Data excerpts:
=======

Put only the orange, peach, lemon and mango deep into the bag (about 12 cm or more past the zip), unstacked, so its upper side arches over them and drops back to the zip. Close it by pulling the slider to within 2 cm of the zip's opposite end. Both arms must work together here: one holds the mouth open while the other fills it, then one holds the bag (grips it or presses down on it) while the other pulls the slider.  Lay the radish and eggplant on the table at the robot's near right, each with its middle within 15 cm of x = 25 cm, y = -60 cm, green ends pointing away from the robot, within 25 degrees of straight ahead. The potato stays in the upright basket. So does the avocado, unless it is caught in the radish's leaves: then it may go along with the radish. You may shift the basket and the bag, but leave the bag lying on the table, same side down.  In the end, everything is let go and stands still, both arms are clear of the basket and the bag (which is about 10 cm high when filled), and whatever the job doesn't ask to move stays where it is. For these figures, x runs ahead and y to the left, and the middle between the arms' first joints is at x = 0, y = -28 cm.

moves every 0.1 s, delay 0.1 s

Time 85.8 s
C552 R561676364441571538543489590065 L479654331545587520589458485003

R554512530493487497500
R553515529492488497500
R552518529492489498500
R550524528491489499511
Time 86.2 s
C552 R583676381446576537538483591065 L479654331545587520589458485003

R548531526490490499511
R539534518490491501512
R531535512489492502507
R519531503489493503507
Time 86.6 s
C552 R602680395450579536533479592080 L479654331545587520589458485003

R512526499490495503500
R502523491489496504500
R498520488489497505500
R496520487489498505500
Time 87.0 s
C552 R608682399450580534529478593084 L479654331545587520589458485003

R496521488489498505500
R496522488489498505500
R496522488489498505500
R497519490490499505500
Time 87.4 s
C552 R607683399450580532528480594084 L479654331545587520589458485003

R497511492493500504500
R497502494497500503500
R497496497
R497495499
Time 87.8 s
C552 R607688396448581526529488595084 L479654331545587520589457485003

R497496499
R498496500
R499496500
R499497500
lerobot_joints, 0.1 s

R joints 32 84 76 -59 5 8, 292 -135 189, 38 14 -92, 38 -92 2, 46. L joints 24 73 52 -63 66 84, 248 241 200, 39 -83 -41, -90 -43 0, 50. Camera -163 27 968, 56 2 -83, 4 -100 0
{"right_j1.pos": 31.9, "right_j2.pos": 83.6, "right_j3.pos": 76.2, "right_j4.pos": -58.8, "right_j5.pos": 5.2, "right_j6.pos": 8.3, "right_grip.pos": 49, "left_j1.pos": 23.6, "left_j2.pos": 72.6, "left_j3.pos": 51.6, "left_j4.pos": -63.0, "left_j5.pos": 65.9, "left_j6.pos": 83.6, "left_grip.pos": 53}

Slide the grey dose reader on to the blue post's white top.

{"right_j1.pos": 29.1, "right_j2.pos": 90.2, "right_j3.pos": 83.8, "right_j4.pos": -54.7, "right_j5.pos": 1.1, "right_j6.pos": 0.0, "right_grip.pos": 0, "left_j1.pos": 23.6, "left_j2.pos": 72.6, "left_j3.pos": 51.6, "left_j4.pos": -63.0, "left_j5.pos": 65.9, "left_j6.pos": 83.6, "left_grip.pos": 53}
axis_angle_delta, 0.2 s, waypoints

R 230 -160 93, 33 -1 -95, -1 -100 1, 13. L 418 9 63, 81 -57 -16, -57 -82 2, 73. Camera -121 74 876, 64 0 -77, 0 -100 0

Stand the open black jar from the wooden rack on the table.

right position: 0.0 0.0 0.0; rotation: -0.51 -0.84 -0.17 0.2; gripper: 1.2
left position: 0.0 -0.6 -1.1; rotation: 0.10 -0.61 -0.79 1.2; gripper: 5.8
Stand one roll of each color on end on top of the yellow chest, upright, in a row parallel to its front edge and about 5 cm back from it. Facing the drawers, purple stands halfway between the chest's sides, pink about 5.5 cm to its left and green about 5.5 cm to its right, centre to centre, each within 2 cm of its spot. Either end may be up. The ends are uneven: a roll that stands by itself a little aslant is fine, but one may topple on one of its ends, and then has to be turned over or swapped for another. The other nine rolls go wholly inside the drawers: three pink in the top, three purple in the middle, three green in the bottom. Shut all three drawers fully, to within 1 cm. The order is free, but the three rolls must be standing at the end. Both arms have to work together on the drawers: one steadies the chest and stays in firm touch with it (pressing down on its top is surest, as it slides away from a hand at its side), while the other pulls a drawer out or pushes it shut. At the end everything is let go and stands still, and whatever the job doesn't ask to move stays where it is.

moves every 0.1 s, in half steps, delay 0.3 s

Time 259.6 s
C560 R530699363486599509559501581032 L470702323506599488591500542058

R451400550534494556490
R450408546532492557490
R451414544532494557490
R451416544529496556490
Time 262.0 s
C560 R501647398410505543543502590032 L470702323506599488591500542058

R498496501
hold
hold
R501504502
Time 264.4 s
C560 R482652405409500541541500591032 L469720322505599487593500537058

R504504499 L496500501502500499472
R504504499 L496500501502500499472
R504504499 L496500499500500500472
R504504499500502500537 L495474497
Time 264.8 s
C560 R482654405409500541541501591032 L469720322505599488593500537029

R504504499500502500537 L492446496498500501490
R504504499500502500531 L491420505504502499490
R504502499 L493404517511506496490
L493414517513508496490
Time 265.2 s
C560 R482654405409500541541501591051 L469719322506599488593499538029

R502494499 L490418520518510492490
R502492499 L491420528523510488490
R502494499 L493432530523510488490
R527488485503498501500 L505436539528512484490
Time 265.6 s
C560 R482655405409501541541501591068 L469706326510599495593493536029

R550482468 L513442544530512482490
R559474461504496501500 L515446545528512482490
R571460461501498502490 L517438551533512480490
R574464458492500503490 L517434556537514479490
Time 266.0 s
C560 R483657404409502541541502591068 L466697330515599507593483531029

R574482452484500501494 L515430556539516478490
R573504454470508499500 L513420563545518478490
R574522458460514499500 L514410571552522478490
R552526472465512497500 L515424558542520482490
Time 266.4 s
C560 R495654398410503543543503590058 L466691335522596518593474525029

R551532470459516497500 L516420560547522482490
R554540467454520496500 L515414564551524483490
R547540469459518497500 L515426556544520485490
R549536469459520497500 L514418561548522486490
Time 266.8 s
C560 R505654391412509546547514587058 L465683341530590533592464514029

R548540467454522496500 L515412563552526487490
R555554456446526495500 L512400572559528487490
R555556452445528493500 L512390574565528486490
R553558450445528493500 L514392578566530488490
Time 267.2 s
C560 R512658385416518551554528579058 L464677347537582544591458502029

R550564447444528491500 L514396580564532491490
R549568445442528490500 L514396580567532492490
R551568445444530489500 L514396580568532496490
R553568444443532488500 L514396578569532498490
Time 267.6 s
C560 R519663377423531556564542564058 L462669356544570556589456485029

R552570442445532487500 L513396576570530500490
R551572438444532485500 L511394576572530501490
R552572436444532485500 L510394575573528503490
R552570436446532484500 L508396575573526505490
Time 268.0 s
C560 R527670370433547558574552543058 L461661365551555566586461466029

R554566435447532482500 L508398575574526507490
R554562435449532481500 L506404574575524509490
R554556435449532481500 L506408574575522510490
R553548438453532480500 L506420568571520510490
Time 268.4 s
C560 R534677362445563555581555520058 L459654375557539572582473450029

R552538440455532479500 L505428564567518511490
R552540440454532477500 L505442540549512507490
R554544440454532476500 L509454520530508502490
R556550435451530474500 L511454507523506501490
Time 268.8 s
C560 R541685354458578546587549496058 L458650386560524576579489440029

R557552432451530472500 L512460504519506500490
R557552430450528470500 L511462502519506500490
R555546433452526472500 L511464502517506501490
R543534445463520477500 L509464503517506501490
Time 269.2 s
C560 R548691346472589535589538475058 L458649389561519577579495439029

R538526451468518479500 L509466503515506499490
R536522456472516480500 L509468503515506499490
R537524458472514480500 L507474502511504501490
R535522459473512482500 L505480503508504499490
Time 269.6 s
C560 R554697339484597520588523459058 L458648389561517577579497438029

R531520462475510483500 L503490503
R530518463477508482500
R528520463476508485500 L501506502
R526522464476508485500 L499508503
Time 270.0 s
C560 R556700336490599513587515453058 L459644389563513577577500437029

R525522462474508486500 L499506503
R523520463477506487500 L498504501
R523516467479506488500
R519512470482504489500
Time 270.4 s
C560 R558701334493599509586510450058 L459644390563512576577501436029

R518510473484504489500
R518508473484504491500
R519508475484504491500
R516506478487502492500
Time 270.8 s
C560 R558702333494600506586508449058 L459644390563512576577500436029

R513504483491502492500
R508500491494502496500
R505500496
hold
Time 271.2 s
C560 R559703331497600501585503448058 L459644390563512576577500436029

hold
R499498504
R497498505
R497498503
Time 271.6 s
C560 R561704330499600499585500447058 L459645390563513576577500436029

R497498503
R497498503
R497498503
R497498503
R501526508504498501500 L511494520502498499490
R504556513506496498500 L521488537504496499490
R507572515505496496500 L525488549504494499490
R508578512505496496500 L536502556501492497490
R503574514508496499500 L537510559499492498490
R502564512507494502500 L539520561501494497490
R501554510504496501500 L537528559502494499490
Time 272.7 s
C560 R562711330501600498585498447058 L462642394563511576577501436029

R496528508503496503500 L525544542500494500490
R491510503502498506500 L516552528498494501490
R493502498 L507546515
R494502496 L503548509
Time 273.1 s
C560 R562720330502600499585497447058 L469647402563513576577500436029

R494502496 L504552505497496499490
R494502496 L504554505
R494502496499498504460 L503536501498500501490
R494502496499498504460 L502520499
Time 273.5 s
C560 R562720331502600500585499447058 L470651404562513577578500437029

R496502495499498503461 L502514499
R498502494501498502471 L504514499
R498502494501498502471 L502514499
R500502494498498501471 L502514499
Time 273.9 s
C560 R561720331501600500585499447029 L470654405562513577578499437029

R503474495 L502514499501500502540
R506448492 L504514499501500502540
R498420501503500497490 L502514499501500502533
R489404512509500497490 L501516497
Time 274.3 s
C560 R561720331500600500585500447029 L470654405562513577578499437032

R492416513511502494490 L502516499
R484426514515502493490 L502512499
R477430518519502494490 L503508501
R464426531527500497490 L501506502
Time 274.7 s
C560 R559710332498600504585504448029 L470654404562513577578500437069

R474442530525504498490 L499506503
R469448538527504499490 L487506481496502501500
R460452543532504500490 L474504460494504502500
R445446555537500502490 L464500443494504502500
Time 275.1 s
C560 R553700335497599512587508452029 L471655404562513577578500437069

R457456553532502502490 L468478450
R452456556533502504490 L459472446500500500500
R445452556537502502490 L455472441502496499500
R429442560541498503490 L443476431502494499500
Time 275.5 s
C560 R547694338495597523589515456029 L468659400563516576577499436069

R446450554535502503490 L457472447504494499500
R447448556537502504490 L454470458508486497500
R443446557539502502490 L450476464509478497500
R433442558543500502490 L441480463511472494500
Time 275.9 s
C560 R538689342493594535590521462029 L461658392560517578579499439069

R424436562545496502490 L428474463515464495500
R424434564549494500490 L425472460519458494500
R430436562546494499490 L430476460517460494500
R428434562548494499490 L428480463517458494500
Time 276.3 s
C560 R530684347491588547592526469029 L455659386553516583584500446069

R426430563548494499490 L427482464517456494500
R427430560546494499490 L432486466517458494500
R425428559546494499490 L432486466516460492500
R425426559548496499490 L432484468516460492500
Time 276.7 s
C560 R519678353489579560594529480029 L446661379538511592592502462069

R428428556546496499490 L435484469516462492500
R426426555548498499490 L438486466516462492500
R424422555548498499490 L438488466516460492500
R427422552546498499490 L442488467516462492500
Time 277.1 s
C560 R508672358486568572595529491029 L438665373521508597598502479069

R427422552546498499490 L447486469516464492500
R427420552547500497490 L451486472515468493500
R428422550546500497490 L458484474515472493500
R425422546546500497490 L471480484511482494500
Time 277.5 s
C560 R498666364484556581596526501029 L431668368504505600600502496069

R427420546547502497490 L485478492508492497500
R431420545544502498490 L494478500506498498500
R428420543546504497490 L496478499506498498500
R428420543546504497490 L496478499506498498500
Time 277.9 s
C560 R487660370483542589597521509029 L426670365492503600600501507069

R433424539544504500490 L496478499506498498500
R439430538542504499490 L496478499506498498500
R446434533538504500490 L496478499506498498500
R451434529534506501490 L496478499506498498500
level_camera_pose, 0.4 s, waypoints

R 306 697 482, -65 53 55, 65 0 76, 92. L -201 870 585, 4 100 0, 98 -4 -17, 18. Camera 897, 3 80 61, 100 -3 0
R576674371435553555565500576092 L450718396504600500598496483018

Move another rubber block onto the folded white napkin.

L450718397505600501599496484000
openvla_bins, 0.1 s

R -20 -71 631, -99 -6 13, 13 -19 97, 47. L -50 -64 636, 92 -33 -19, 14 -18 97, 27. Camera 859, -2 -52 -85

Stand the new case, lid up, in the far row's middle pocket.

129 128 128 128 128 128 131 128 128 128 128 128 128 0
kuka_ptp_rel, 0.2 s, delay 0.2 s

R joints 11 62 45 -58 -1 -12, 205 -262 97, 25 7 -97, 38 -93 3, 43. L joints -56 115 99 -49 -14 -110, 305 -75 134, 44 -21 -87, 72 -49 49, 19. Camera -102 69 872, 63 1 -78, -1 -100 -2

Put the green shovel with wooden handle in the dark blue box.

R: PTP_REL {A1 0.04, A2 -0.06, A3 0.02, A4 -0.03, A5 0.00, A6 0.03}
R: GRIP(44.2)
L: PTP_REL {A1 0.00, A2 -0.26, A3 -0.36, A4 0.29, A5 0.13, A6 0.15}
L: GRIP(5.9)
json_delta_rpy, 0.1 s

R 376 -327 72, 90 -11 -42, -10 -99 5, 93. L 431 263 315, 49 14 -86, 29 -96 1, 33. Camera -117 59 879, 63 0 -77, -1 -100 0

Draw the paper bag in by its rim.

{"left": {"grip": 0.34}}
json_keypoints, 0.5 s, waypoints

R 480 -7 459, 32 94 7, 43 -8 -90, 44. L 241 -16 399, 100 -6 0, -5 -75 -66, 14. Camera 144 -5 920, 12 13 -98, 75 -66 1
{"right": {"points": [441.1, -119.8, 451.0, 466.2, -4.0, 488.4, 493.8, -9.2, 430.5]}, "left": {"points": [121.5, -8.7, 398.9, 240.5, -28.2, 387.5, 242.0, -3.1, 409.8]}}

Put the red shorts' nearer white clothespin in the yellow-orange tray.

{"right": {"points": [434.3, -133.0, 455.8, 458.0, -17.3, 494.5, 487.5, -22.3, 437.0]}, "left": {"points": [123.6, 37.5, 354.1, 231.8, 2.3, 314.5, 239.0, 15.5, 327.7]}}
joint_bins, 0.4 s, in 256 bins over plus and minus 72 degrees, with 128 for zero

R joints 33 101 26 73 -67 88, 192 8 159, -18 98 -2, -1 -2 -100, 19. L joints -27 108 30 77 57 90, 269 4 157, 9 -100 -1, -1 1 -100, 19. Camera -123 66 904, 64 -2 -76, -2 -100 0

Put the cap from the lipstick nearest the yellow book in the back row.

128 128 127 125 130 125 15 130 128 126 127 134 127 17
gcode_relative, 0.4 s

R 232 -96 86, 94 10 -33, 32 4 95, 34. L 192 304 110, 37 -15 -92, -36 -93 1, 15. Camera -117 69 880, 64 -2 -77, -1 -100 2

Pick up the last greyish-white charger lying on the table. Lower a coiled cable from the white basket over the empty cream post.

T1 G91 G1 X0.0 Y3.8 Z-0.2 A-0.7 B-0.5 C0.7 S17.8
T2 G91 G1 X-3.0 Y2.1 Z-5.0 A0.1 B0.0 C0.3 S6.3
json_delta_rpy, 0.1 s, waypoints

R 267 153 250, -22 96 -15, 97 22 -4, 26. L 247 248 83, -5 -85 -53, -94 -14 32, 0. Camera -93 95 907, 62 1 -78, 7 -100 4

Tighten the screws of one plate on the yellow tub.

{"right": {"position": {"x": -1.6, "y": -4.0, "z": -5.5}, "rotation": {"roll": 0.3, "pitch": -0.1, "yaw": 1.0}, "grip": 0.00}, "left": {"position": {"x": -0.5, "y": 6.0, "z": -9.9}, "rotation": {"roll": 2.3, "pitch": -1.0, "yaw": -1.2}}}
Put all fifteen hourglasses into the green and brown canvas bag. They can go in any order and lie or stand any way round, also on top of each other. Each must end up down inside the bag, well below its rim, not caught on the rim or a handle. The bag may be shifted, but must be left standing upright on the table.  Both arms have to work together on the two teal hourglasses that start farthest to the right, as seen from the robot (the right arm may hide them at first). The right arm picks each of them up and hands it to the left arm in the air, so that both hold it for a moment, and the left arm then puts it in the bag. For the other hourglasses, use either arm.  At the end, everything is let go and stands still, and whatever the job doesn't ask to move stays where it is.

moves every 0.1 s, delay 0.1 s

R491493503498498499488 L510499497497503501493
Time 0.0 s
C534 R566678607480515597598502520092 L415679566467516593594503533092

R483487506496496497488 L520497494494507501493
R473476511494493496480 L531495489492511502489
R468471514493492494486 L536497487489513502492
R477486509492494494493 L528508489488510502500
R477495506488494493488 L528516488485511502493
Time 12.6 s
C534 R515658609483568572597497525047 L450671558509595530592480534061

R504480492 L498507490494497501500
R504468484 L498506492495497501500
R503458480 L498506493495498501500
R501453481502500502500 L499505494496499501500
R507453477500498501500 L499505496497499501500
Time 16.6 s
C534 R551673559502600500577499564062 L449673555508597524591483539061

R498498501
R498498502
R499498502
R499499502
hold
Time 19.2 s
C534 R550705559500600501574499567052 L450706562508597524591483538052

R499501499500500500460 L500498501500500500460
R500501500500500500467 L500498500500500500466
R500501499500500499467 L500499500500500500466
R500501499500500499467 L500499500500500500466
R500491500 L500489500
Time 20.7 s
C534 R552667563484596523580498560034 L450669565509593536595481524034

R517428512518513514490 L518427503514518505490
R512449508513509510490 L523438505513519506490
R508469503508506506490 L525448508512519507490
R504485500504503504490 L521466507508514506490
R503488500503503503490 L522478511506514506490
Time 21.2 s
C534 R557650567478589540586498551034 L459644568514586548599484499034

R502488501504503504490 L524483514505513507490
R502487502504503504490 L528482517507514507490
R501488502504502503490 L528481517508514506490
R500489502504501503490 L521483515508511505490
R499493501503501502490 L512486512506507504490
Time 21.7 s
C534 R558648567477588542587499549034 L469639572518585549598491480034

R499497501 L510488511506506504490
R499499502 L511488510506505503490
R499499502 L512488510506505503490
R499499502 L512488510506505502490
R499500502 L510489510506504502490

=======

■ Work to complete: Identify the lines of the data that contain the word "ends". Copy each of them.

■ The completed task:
Put only the orange, peach, lemon and mango deep into the bag (about 12 cm or more past the zip), unstacked, so its upper side arches over them and drops back to the zip. Close it by pulling the slider to within 2 cm of the zip's opposite end. Both arms must work together here: one holds the mouth open while the other fills it, then one holds the bag (grips it or presses down on it) while the other pulls the slider.  Lay the radish and eggplant on the table at the robot's near right, each with its middle within 15 cm of x = 25 cm, y = -60 cm, green ends pointing away from the robot, within 25 degrees of straight ahead. The potato stays in the upright basket. So does the avocado, unless it is caught in the radish's leaves: then it may go along with the radish. You may shift the basket and the bag, but leave the bag lying on the table, same side down.  In the end, everything is let go and stands still, both arms are clear of the basket and the bag (which is about 10 cm high when filled), and whatever the job doesn't ask to move stays where it is. For these figures, x runs ahead and y to the left, and the middle between the arms' first joints is at x = 0, y = -28 cm.
Stand one roll of each color on end on top of the yellow chest, upright, in a row parallel to its front edge and about 5 cm back from it. Facing the drawers, purple stands halfway between the chest's sides, pink about 5.5 cm to its left and green about 5.5 cm to its right, centre to centre, each within 2 cm of its spot. Either end may be up. The ends are uneven: a roll that stands by itself a little aslant is fine, but one may topple on one of its ends, and then has to be turned over or swapped for another. The other nine rolls go wholly inside the drawers: three pink in the top, three purple in the middle, three green in the bottom. Shut all three drawers fully, to within 1 cm. The order is free, but the three rolls must be standing at the end. Both arms have to work together on the drawers: one steadies the chest and stays in firm touch with it (pressing down on its top is surest, as it slides away from a hand at its side), while the other pulls a drawer out or pushes it shut. At the end everything is let go and stands still, and whatever the job doesn't ask to move stays where it is.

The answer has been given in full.